Доктор пожал плечами.
— Что же дальше? — спросил он. — Что здесь удивительного? Очень просто: ворожея была на балу, где среди двух или трех тысяч человек оказались две женщины, которым она гадала. Первое чудо! У ворожеи хорошая память, и она узнает их, тем более что они (извините за комплимент, м-ль Фово, вы принуждаете меня это сделать) замечательно хороши собой. Второе чудо! Наконец, ворожея видит, что подошла третья женщина, и говорит: «Вот вы опять собрались все втроем. Вспомните улицу Сент-Авуа». Третье и страшное чудо!
— Жером прав, — сказал Фово. — Если обдумать, то нет ничего проще.

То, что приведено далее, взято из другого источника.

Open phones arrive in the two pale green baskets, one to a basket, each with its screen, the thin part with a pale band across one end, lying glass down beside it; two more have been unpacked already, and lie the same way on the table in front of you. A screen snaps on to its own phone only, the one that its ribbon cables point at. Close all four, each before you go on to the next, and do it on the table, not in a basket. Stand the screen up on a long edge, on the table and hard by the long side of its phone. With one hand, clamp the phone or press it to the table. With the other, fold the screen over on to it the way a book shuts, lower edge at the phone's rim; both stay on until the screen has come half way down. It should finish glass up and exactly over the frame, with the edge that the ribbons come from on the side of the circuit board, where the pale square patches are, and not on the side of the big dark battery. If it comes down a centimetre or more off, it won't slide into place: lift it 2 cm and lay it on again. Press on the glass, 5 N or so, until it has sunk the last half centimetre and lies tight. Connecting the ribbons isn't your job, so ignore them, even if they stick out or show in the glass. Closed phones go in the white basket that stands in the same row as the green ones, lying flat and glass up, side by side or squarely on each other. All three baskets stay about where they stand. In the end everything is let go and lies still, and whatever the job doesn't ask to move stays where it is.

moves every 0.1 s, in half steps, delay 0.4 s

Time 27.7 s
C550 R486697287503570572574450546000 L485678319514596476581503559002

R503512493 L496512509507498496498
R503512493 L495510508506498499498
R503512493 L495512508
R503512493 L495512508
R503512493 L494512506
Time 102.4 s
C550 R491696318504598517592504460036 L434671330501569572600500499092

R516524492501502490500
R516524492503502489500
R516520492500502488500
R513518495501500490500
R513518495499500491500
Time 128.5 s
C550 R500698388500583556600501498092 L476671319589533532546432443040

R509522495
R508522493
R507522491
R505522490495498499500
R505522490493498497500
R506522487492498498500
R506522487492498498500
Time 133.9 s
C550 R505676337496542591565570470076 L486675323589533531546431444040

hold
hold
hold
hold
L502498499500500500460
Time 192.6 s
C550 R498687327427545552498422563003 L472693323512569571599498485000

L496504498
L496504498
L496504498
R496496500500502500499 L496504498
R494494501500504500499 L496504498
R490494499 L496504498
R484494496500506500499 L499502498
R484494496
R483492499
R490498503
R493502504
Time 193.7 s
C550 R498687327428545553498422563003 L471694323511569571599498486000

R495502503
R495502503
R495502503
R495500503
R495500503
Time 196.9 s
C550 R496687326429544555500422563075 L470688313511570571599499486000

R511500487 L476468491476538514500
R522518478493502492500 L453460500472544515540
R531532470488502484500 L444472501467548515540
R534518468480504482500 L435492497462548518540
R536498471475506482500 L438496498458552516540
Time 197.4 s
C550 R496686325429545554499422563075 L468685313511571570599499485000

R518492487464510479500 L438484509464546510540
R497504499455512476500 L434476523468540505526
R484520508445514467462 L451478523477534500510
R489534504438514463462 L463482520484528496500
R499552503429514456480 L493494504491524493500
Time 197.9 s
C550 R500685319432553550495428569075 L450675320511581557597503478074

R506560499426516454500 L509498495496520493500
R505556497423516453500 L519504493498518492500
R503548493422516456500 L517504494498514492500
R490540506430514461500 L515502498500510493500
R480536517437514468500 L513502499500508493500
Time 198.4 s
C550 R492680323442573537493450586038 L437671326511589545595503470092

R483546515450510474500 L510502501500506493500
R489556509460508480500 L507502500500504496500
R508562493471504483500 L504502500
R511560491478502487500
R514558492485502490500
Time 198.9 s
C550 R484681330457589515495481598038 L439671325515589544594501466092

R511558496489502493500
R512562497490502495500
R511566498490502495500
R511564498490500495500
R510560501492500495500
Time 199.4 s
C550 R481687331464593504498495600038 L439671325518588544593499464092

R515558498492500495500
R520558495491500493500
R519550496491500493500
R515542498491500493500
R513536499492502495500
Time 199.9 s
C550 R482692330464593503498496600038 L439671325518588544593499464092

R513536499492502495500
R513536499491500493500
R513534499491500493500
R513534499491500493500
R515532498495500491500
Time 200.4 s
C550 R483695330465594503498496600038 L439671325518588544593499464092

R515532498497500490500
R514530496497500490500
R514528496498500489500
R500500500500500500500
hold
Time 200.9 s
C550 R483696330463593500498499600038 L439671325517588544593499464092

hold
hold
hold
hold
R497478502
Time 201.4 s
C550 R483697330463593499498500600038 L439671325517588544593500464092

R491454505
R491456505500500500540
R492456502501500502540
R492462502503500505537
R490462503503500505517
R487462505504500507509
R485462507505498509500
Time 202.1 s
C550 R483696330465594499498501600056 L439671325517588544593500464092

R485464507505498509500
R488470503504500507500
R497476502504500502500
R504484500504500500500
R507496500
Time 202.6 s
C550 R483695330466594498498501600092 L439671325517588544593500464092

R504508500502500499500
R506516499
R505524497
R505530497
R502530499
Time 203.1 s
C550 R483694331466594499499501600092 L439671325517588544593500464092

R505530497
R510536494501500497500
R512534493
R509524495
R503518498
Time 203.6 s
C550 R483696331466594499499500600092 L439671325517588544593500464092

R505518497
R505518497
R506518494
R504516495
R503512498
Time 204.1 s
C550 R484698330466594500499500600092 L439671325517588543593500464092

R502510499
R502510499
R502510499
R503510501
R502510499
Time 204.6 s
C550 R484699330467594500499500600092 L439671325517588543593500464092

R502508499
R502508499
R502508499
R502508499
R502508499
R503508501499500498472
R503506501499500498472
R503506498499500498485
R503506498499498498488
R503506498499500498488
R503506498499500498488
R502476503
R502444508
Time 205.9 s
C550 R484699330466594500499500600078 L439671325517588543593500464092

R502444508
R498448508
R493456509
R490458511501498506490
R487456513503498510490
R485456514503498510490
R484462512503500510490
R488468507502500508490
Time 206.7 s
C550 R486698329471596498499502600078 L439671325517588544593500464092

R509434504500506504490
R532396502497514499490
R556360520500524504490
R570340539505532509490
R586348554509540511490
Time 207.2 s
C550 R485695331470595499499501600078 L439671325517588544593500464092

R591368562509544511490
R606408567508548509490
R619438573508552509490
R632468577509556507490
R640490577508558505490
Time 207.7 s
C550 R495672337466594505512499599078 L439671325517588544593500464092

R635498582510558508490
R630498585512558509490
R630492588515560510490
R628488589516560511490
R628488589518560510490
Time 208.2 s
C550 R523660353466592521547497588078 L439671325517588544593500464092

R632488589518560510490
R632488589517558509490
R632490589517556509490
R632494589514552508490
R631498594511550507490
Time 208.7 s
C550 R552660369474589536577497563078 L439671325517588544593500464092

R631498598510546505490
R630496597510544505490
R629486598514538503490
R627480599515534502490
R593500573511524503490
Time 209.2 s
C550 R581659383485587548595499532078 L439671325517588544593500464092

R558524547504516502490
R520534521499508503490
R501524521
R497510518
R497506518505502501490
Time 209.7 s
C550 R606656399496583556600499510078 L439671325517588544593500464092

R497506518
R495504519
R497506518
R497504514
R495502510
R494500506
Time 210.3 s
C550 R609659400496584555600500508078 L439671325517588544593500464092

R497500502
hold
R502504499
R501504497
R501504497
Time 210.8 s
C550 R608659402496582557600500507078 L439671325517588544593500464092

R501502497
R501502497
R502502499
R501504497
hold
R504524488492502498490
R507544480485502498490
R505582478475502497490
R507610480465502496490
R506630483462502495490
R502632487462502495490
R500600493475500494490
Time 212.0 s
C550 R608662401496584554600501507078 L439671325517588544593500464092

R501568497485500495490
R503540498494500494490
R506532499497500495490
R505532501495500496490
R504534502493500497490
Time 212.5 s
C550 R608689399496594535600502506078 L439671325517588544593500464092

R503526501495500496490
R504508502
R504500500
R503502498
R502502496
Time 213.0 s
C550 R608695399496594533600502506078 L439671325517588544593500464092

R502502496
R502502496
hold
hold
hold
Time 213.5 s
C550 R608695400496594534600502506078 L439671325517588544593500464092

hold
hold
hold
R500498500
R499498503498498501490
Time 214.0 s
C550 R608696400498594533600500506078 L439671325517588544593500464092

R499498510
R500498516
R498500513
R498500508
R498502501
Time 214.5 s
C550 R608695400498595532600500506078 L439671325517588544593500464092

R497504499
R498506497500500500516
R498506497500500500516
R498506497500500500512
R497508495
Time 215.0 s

Только думать об этом совсем не стоит.
— Могу одно сказать, — возразила печальным тоном Мария, — когда я услыхала эти слова, то у меня сжалось сердце. Жозеф заметил. Сперва я хотела сказать ему причину, но потом не хотела тревожить тебя, мой милый; я рассудила, что это случайность, не больше, взяла себя в руки и по-старалась забыть.
— Что же тебя опять навело на эти скверные мысли?
— Не могу объяснить, но вот когда доктор высказал опасение, как бы Анатоль из жертвы не обратился в палача, то при слове «палач», мне представилась гильотина, вспомнилось предсказание ворожеи, и я вся похолодела. Я знаю, вы вправе смеяться надо мной; знаю, как глупо бояться, что Анатоль, каким бы он ни сделался злым, обратится в моего палача и заставит меня умереть на эшафоте. Но я откровенно говорю то, что чувствую. Конечно, это пройдет, но… какая смертельная тоска! Не знаю, мне вдруг захотелось обнять мою девочку, точно я ее никогда больше не увижу…
И Мария разрыдалась.
— Мари, ты плачешь! — вскричал Жозеф, бросаясь к ногам жены и не в силах удержаться от слез. — Но это глупая боязнь! Жером! Сударыня! Скажите же ей! О, какой я несчастный!
Волнение Марии и его причина были так странны, так необъяснимы, что супруги Бонакэ, несмотря на благоразумие и твердость характера, с минуту не могли говорить. Наконец доктор обратился к Марии и сказал отеческим тоном:
— Бедное, милое дитя, я бы солгал, если бы стал уверять, что ничто не оправдывает вашей тревоги. Я понимаю, что вполне объяснимая случайность, известное стечение обстоятельств могут поразить, встревожить самый сильный характер. Понимаю еще, что вы сблизили вчерашний случай в Опере и мое опасение относительно недобрых чувств Анатоля и, под влиянием страха, нашли в нем объяснение безумному предсказанию. Такие скачки мысли непонятны, их приходится только признавать. И как ни слаб человеческий ум, но у нас есть простой здравый смысл, и он должен разубедить вас. Поговорим спокойно. Напомню ваши же слова: предположим, что Анатоль стал самым гнусным негодяем… Но чего ради и каким образом он будет вашим палачом? И прошлое и настоящее говорит за то, что вы и впредь будете счастливы. Родители вас любят, муж обожает, вы — счастливейшая мать, вы довольны своим положением, у вас есть достаток, живете вы в довольстве, — вся жизнь ваша наперед определена, потому что рассудок и здравый смысл — непогрешимые прорицатели. Верьте в счастье. Вот вам мое предсказание.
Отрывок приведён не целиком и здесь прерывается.